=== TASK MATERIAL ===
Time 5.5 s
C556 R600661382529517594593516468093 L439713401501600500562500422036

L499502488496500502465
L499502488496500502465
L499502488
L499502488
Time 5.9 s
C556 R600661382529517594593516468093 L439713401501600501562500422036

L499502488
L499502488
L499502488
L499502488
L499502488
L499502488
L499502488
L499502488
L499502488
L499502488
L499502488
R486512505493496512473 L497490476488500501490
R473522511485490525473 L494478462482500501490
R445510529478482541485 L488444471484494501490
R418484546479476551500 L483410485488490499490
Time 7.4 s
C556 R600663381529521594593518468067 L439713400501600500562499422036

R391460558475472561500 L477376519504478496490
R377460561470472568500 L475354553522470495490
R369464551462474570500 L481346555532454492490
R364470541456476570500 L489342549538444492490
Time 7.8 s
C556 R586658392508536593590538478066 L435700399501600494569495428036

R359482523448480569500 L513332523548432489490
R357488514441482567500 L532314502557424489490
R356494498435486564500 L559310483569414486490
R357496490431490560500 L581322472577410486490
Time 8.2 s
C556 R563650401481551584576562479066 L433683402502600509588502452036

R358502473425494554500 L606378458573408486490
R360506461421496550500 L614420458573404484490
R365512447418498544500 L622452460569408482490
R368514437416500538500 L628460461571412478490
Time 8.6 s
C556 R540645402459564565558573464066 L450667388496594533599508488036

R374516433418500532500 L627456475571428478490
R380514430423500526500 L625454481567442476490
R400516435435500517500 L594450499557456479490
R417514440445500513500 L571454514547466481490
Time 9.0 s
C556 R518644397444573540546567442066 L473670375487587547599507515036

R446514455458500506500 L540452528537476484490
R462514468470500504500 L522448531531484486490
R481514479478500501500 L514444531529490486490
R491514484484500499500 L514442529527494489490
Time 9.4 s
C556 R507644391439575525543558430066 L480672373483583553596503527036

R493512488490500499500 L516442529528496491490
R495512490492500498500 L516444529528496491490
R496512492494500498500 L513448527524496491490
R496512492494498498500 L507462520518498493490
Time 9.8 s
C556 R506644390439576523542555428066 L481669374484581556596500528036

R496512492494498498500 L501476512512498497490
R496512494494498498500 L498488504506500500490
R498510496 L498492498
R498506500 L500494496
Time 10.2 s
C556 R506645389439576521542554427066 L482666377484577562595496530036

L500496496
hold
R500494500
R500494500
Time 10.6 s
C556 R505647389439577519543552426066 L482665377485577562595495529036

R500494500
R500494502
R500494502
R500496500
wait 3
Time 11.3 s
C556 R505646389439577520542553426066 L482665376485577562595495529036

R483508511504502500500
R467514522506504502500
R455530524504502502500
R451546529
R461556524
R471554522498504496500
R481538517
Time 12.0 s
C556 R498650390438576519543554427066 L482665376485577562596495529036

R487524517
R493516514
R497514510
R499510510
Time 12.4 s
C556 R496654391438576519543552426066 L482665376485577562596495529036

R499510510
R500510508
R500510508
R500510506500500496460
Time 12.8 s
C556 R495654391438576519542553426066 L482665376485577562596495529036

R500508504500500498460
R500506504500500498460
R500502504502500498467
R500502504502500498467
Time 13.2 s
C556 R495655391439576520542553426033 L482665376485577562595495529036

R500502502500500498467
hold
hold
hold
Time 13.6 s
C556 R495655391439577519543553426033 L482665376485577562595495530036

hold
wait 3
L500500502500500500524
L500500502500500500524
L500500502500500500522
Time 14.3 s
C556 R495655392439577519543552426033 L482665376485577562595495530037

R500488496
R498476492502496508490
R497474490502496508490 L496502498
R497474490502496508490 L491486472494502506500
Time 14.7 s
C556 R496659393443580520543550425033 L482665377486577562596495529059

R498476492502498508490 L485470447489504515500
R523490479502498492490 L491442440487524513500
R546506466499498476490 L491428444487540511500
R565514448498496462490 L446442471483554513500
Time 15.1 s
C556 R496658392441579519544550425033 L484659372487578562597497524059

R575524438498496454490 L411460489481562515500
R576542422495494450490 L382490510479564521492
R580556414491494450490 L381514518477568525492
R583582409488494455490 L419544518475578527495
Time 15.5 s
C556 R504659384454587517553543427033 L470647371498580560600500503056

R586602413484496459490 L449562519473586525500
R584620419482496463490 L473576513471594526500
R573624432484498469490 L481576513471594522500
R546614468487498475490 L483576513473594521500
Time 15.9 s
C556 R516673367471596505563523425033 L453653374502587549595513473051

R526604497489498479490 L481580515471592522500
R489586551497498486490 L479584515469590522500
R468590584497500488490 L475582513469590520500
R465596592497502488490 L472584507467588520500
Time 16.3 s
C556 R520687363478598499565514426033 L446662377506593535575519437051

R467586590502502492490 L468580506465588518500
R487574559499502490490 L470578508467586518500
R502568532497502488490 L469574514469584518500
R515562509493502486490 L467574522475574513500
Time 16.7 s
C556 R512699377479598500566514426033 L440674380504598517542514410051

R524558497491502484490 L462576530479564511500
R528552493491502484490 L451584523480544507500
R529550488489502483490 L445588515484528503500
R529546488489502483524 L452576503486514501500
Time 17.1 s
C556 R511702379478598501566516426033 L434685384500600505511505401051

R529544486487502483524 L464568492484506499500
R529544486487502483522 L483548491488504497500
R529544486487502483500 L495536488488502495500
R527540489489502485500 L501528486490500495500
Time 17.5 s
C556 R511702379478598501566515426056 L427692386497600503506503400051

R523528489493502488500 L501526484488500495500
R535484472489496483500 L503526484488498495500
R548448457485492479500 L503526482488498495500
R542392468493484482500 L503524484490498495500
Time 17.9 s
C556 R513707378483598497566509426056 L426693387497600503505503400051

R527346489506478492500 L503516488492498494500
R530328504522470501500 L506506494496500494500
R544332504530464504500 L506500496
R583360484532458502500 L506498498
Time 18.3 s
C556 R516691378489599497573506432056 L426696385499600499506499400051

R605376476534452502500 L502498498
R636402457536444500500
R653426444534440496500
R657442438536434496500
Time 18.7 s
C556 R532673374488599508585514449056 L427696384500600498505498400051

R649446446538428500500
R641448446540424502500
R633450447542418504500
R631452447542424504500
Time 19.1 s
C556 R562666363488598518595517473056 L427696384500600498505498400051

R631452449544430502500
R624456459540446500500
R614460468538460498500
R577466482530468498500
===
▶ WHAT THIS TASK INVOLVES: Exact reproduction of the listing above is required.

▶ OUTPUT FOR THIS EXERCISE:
Time 5.5 s
C556 R600661382529517594593516468093 L439713401501600500562500422036

L499502488496500502465
L499502488496500502465
L499502488
L499502488
Time 5.9 s
C556 R600661382529517594593516468093 L439713401501600501562500422036

L499502488
L499502488
L499502488
L499502488
L499502488
L499502488
L499502488
L499502488
L499502488
L499502488
L499502488
R486512505493496512473 L497490476488500501490
R473522511485490525473 L494478462482500501490
R445510529478482541485 L488444471484494501490
R418484546479476551500 L483410485488490499490
Time 7.4 s
C556 R600663381529521594593518468067 L439713400501600500562499422036

R391460558475472561500 L477376519504478496490
R377460561470472568500 L475354553522470495490
R369464551462474570500 L481346555532454492490
R364470541456476570500 L489342549538444492490
Time 7.8 s
C556 R586658392508536593590538478066 L435700399501600494569495428036

R359482523448480569500 L513332523548432489490
R357488514441482567500 L532314502557424489490
R356494498435486564500 L559310483569414486490
R357496490431490560500 L581322472577410486490
Time 8.2 s
C556 R563650401481551584576562479066 L433683402502600509588502452036

R358502473425494554500 L606378458573408486490
R360506461421496550500 L614420458573404484490
R365512447418498544500 L622452460569408482490
R368514437416500538500 L628460461571412478490
Time 8.6 s
C556 R540645402459564565558573464066 L450667388496594533599508488036

R374516433418500532500 L627456475571428478490
R380514430423500526500 L625454481567442476490
R400516435435500517500 L594450499557456479490
R417514440445500513500 L571454514547466481490
Time 9.0 s
C556 R518644397444573540546567442066 L473670375487587547599507515036

R446514455458500506500 L540452528537476484490
R462514468470500504500 L522448531531484486490
R481514479478500501500 L514444531529490486490
R491514484484500499500 L514442529527494489490
Time 9.4 s
C556 R507644391439575525543558430066 L480672373483583553596503527036

R493512488490500499500 L516442529528496491490
R495512490492500498500 L516444529528496491490
R496512492494500498500 L513448527524496491490
R496512492494498498500 L507462520518498493490
Time 9.8 s
C556 R506644390439576523542555428066 L481669374484581556596500528036

R496512492494498498500 L501476512512498497490
R496512494494498498500 L498488504506500500490
R498510496 L498492498
R498506500 L500494496
Time 10.2 s
C556 R506645389439576521542554427066 L482666377484577562595496530036

L500496496
hold
R500494500
R500494500
Time 10.6 s
C556 R505647389439577519543552426066 L482665377485577562595495529036

R500494500
R500494502
R500494502
R500496500
wait 3
Time 11.3 s
C556 R505646389439577520542553426066 L482665376485577562595495529036

R483508511504502500500
R467514522506504502500
R455530524504502502500
R451546529
R461556524
R471554522498504496500
R481538517
Time 12.0 s
C556 R498650390438576519543554427066 L482665376485577562596495529036

R487524517
R493516514
R497514510
R499510510
Time 12.4 s
C556 R496654391438576519543552426066 L482665376485577562596495529036

R499510510
R500510508
R500510508
R500510506500500496460
Time 12.8 s
C556 R495654391438576519542553426066 L482665376485577562596495529036

R500508504500500498460
R500506504500500498460
R500502504502500498467
R500502504502500498467
Time 13.2 s
C556 R495655391439576520542553426033 L482665376485577562595495529036

R500502502500500498467
hold
hold
hold
Time 13.6 s
C556 R495655391439577519543553426033 L482665376485577562595495530036

hold
wait 3
L500500502500500500524
L500500502500500500524
L500500502500500500522
Time 14.3 s
C556 R495655392439577519543552426033 L482665376485577562595495530037

R500488496
R498476492502496508490
R497474490502496508490 L496502498
R497474490502496508490 L491486472494502506500
Time 14.7 s
C556 R496659393443580520543550425033 L482665377486577562596495529059

R498476492502498508490 L485470447489504515500
R523490479502498492490 L491442440487524513500
R546506466499498476490 L491428444487540511500
R565514448498496462490 L446442471483554513500
Time 15.1 s
C556 R496658392441579519544550425033 L484659372487578562597497524059

R575524438498496454490 L411460489481562515500
R576542422495494450490 L382490510479564521492
R580556414491494450490 L381514518477568525492
R583582409488494455490 L419544518475578527495
Time 15.5 s
C556 R504659384454587517553543427033 L470647371498580560600500503056

R586602413484496459490 L449562519473586525500
R584620419482496463490 L473576513471594526500
R573624432484498469490 L481576513471594522500
R546614468487498475490 L483576513473594521500
Time 15.9 s
C556 R516673367471596505563523425033 L453653374502587549595513473051

R526604497489498479490 L481580515471592522500
R489586551497498486490 L479584515469590522500
R468590584497500488490 L475582513469590520500
R465596592497502488490 L472584507467588520500
Time 16.3 s
C556 R520687363478598499565514426033 L446662377506593535575519437051

R467586590502502492490 L468580506465588518500
R487574559499502490490 L470578508467586518500
R502568532497502488490 L469574514469584518500
R515562509493502486490 L467574522475574513500
Time 16.7 s
C556 R512699377479598500566514426033 L440674380504598517542514410051

R524558497491502484490 L462576530479564511500
R528552493491502484490 L451584523480544507500
R529550488489502483490 L445588515484528503500
R529546488489502483524 L452576503486514501500
Time 17.1 s
C556 R511702379478598501566516426033 L434685384500600505511505401051

R529544486487502483524 L464568492484506499500
R529544486487502483522 L483548491488504497500
R529544486487502483500 L495536488488502495500
R527540489489502485500 L501528486490500495500
Time 17.5 s
C556 R511702379478598501566515426056 L427692386497600503506503400051

R523528489493502488500 L501526484488500495500
R535484472489496483500 L503526484488498495500
R548448457485492479500 L503526482488498495500
R542392468493484482500 L503524484490498495500
Time 17.9 s
C556 R513707378483598497566509426056 L426693387497600503505503400051

R527346489506478492500 L503516488492498494500
R530328504522470501500 L506506494496500494500
R544332504530464504500 L506500496
R583360484532458502500 L506498498
Time 18.3 s
C556 R516691378489599497573506432056 L426696385499600499506499400051

R605376476534452502500 L502498498
R636402457536444500500
R653426444534440496500
R657442438536434496500
Time 18.7 s
C556 R532673374488599508585514449056 L427696384500600498505498400051

R649446446538428500500
R641448446540424502500
R633450447542418504500
R631452447542424504500
Time 19.1 s
C556 R562666363488598518595517473056 L427696384500600498505498400051

R631452449544430502500
R624456459540446500500
R614460468538460498500
R577466482530468498500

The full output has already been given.